Wednesday 18 November 2015

Felling Pit Disaster Revisited



The Rev John Hodgson was heavily involved in the aftermath of the Felling Pit Disaster of 1812 and, against the wishes of the Pit Owners, carried out a full investigation and published a detailed report.

The report is published online and deals with the immediate aftermath and the long period that elapsed before all the bodies, except one which was never found, were recovered and interred. 
Being a man of the cloth, rather than a hard nosed mining accident investigator, the Rev Hodgson’s whole report is primarily about the loss of life and the suffering of the widows and orphans left behind.

He presumably didn’t want the most likely cause of the accident to be stated, lest it put the huge weight of human suffering, upon any persons who might have been responsible.
 It’s more than 200 years ago so I’m willing to state the most likely cause, in my view.

See William Pit, with its chimney, marked on the map in the upper right corner

Whatever we might think of the owners, the Brandling brothers and their partners, Felling pit was better than most.

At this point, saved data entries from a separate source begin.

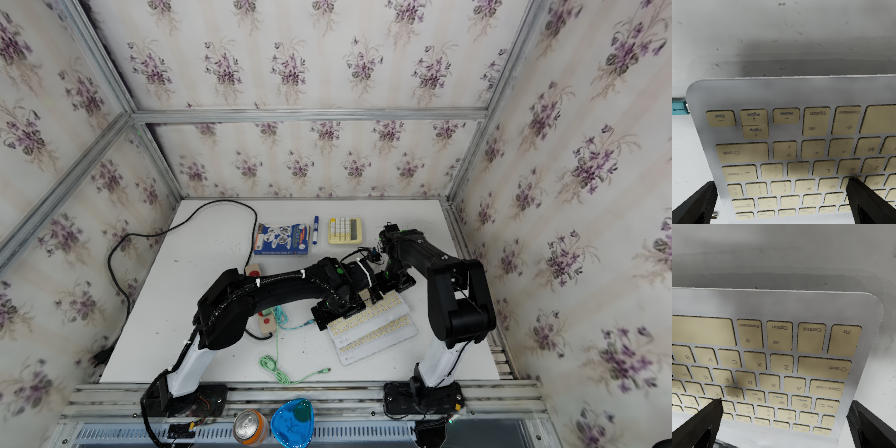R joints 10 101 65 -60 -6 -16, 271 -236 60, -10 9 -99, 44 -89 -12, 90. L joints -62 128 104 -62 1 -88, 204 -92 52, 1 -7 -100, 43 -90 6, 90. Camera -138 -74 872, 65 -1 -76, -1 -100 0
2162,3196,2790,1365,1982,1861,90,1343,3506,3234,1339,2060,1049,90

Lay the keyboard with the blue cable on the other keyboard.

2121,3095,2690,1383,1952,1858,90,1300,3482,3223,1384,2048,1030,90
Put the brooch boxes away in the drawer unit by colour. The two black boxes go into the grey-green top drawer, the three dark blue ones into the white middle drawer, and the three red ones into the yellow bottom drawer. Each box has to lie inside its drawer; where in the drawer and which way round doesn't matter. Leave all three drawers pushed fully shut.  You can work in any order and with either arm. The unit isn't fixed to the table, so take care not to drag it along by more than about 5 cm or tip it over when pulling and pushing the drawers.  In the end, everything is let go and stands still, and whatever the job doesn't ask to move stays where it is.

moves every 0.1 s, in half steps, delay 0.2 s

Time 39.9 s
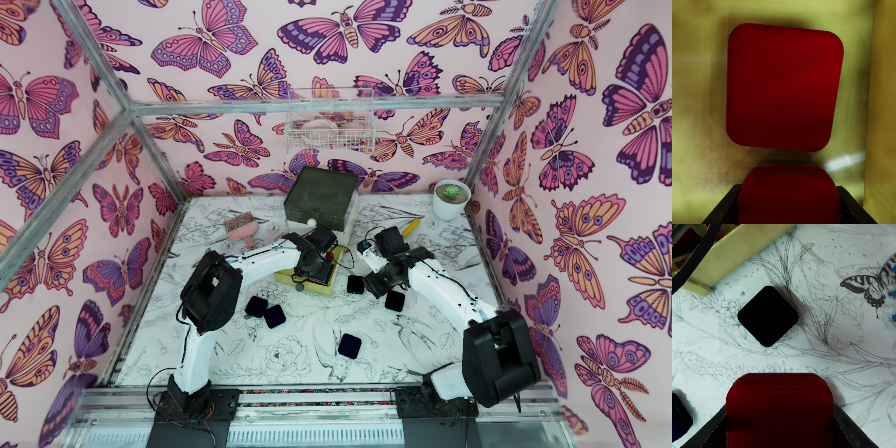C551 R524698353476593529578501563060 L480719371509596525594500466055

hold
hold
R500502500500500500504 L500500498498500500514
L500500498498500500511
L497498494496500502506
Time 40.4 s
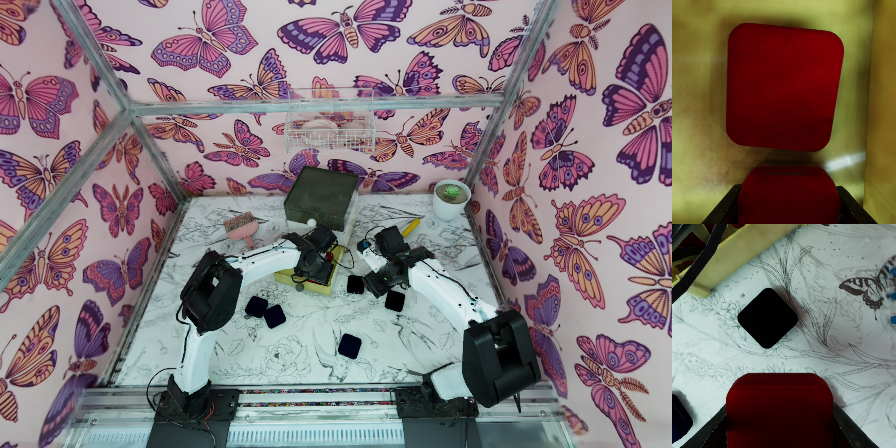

The William Pit’s primary purpose, you could say its only purpose, using its constantly lit furnace, was to draw out the foul air and discharge it high in the sky through its 40 foot high chimney, marked on this map.
That pit, as you can see was, opposite Woodbine Terrace at, what is now called the Q pit area of The Felling, which is a collective mishearing of Cube Pit.  The Rev Hodgson refers in the report to the Tube, which is an alternate word for the Cube which means the furnace system for drawing out the bad air.



The furnace, or Cube, is an expensive safety device, who’s effectiveness relies on the furnace (cube) always being lit, even when the pit is shut, sometimes on Saturdays and always on Sundays for if the furnace goes out the foul & explosive air accumulates underground. This accident happened on a Monday morning and when accidents in cube pits occurred on a Monday the cause was  mostly determined to be that the furnace (cube) was allowed to go out over the weekend. In this case the destruction underground was so great, with no one left to tell the tale, that who can say, other than the men scheduled to be on shift that weekend, whether or not the furnace had been allowed to go out.

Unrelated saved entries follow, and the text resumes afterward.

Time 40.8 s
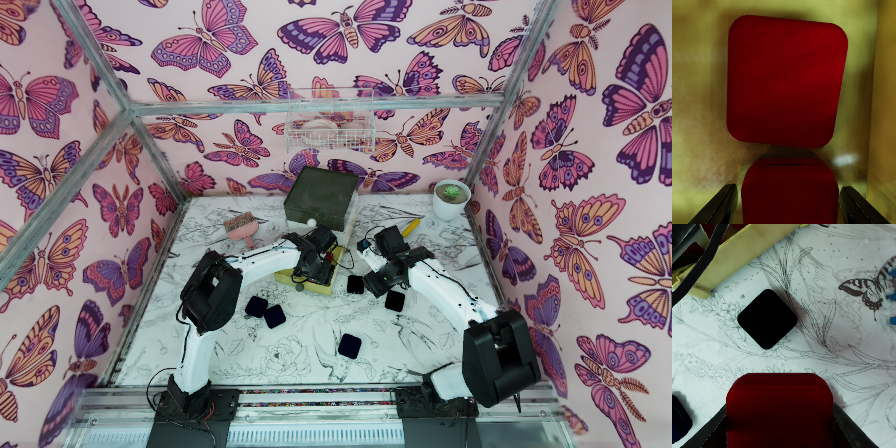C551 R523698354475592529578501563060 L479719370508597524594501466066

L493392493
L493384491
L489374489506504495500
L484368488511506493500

Rev Hodgson says this at the end of his report

“I pass over the many theories and absurd suppositions invented to explain the cause of this calamity. The power that destroyed, raised and marshalled its forces in secrecy - it left no evidence to shew from what corner of the mine it issued out to battle. In its effects it indeed proved that it either availed itself of the delusive security, the inactivity, or the want of strength in the means employed to keep it in subjection: but let us, with that charity which "thinketh no evil," refrain from enquiry into causes which commenced and wrought in darkness, and concerning which the clearest information that can be collected will amount to little more than conjecture and uncertainty.”


“Phew” must have been the utterings of the weekend furnace men


One does wonder about the obelisk in Heworth churchyard which carries the date of Sunday 24th of May rather than the day of the accident Monday 25th of May. 
Was it an uncharacteristic mistake by the very precise Rev Hodgson or was it a breadcrumb of truth left by him to a future generation?